Não penses que por lá estar a escrever este textito quero tirar a luz e a graça que irradiam das palavras do teu diário. Pelo menos ficas a saber que não és só tu que conheces essa tua nova escola, eu, por exemplo, passei lá a maioria dos meus dias felizes enquanto aluna e enquanto professora. Não resisti a escrever-te!

Continua a escrever Mariana. Já sou tua fã!”

Fogo! É fixe ter pelo menos uma fã. Ainda não estou em mim. E também foi fixe ver que há profs que compreendem os alunos e que dizem que a escola lhes dá felicidade. Quero mesmo dizer-lhe obrigada. E que também sou sua fã.

Beijinhos

Mariana

quinta-feira, 22 de setembro de 2011

Há flores que nascem onde menos se espera




Diário de Mariana

22 de setembro

Querido diário,

Hoje numa aula fiquei sem palavras. A prof de português quer convencer-nos que somos capazes, que escrever é bom e não sei quê. Ela tinha dito na primeira aula: podem escrever textos livres para além dos que vou marcar. Se calhar por isso, hoje, uma rapariga entrou na sala com uma folha na mão e disse logo à setora: ó setora, escrevi um texto, posso lê-lo? A professora disse que primeiro tinham de escrever o sumário. Ficou toda a gente em pulgas porque a rapariga parecia que tinha uma mensagem importante e urgente.

Quando já estava tudo sossegado e de caderno aberto, a prof perguntou: qual é o tema do texto que queres ler? E a minha colega: é o amor. E a setora: eu gosto de ler os textos antes de serem partilhados por toda a turma, sobretudo nesta altura do ano em que ainda não nos conhecemos muito bem. E a rapariga: é setora, o que escrevi é muito especial e não só para mim. Gostava mesmo de ler. E a setora: Está bem, podes lê-lo, então, e espero que seja uma mais-valia para a turma.

É claro que não fixei tudo o que estava escrito, mas ela leu coisas deste tipo numa espécie de carta: “Tu és a melhor coisa da minha vida. És o meu refúgio. Sem ti, a vida não tinha graça nenhuma. Tu és o meu amor. Serás meu e eu serei tua para sempre. Não imaginas como sonho com esse momento contigo ao meu lado.
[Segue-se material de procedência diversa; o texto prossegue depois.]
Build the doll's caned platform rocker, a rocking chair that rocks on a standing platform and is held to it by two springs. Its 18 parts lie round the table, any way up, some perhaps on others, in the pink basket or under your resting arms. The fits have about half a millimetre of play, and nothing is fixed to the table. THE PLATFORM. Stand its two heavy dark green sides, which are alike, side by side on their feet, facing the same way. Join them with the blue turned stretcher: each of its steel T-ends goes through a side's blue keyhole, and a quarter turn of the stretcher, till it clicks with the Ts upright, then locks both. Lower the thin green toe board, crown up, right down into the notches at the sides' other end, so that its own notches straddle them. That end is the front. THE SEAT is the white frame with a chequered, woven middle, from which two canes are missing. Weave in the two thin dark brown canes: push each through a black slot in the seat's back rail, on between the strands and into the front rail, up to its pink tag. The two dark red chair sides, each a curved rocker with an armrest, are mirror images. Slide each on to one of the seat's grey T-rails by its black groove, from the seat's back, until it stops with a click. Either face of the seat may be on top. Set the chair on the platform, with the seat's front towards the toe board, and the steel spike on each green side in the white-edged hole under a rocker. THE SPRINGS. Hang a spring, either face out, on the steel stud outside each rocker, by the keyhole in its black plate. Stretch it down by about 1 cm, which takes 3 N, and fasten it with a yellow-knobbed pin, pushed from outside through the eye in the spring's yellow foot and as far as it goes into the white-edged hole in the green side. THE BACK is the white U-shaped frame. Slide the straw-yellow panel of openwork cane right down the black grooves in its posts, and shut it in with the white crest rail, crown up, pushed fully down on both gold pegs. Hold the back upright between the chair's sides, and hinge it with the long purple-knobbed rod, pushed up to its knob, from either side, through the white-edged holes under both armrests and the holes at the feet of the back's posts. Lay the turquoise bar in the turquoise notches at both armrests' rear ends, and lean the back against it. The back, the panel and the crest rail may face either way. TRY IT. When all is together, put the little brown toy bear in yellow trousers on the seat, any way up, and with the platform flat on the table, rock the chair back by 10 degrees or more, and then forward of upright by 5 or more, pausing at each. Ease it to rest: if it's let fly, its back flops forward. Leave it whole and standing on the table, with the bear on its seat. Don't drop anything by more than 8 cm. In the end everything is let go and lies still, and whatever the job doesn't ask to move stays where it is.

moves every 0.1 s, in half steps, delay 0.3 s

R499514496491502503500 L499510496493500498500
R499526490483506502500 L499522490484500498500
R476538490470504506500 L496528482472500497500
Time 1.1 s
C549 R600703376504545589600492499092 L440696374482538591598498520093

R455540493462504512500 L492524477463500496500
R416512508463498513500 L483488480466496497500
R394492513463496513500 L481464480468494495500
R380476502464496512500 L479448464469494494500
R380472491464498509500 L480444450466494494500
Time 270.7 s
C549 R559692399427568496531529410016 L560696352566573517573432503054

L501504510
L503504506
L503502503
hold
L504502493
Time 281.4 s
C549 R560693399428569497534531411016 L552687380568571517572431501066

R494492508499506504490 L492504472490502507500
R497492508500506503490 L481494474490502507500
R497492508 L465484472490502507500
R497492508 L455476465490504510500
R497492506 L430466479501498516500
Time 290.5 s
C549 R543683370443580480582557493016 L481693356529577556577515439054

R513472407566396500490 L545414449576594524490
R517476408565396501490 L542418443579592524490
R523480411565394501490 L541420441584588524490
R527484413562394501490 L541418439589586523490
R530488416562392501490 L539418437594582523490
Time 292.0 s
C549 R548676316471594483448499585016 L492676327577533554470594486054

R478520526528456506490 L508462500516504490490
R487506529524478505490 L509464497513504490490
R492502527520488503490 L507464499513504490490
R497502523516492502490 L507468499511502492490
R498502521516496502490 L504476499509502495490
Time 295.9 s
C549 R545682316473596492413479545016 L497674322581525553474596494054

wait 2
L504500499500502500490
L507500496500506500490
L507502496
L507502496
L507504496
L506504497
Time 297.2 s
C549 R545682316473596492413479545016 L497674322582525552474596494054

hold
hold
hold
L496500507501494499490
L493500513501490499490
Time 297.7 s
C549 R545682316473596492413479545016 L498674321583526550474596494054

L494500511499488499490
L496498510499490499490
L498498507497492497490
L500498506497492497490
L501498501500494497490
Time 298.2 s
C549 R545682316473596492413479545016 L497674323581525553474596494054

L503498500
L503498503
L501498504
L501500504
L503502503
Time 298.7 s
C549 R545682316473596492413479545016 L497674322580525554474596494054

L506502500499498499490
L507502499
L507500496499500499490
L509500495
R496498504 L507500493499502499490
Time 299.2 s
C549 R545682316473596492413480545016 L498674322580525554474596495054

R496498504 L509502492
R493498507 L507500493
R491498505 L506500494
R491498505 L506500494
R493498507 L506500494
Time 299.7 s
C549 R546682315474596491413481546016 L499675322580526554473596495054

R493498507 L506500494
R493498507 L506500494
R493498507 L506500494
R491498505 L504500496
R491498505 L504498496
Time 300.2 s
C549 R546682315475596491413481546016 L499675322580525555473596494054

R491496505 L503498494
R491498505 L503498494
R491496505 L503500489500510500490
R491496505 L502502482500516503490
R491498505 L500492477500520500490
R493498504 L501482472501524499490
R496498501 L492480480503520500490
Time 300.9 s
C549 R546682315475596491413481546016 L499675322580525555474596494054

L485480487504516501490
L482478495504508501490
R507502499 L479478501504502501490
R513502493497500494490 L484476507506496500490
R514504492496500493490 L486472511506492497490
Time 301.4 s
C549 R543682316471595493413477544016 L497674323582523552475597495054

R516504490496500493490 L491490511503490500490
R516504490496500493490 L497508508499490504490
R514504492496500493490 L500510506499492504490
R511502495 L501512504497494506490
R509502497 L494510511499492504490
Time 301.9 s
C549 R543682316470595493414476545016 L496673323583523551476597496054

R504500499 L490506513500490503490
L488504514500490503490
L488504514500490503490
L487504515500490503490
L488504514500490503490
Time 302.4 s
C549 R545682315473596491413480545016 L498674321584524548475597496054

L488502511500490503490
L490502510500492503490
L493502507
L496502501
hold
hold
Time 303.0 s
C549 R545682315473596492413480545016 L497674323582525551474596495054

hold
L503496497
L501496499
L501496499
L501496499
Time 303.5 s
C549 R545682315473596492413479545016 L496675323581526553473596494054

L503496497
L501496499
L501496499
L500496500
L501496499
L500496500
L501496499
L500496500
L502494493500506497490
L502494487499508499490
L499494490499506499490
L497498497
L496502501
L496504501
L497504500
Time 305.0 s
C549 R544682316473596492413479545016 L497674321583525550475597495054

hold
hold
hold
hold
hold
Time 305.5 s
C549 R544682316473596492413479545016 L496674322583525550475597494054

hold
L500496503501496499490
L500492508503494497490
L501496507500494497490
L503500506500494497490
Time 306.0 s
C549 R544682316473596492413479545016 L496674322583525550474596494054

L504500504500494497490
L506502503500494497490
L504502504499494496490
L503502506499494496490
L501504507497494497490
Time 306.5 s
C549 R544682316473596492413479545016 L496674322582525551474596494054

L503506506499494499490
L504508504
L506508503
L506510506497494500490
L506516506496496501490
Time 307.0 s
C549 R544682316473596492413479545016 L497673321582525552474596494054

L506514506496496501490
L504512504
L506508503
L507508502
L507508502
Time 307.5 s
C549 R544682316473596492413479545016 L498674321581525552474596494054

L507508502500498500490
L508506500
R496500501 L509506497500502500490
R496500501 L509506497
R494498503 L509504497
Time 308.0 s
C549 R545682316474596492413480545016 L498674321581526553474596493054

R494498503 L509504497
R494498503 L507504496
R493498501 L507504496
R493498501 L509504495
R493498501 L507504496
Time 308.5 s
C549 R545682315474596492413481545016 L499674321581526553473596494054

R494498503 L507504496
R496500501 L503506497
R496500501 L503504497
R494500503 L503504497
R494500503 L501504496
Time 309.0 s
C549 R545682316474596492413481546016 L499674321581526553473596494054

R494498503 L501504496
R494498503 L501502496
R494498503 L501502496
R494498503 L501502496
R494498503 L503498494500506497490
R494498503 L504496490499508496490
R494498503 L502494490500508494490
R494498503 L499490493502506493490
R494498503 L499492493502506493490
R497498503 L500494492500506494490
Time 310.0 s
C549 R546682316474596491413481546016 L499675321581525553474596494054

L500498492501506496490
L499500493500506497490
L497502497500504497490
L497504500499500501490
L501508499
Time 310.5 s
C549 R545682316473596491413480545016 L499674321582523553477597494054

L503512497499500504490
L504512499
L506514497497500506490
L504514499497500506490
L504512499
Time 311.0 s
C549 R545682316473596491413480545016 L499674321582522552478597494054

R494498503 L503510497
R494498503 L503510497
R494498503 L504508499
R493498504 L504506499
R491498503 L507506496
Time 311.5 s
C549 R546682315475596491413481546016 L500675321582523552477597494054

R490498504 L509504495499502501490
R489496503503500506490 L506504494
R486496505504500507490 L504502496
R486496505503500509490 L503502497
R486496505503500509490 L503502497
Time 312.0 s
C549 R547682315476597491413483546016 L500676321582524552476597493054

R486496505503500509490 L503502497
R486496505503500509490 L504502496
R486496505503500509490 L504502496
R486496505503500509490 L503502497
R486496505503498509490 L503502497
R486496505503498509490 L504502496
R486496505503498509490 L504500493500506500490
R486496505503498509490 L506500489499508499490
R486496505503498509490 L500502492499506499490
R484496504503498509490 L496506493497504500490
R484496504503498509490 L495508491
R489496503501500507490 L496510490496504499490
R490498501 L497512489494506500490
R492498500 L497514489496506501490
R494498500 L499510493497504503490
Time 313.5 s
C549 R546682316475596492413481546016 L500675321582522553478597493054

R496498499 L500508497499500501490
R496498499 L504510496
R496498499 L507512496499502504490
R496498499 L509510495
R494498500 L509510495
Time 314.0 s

És lindo e fofinho…”

A setora ouvia e via-se que estava mesmo admirada. No final da leitura, disse assim: vejo que estás apaixonada e por isso nem reparaste em alguns erros de concordância. E a rapariga: estou, setora, estou apaixonada e até gostava de dizer por quem. Perto de mim, ouvi um rapaz dizer: que estúpida, vai dizer que gosta do João.

O tal João é um rapaz que está na carteira atrás de mim. Toda a gente olhou para ele e viu que ele estava mais corado do que um tomate. Coitado do moço.

Fogo, que declaração de amor esquisita. Parecia teatro. Será que esta cena se vai passar comigo se um dia me apaixonar? Fogo!

Muitos beijinhos quentinhos porque houve muita paixão na aula e eu disse “fogo” várias vezes.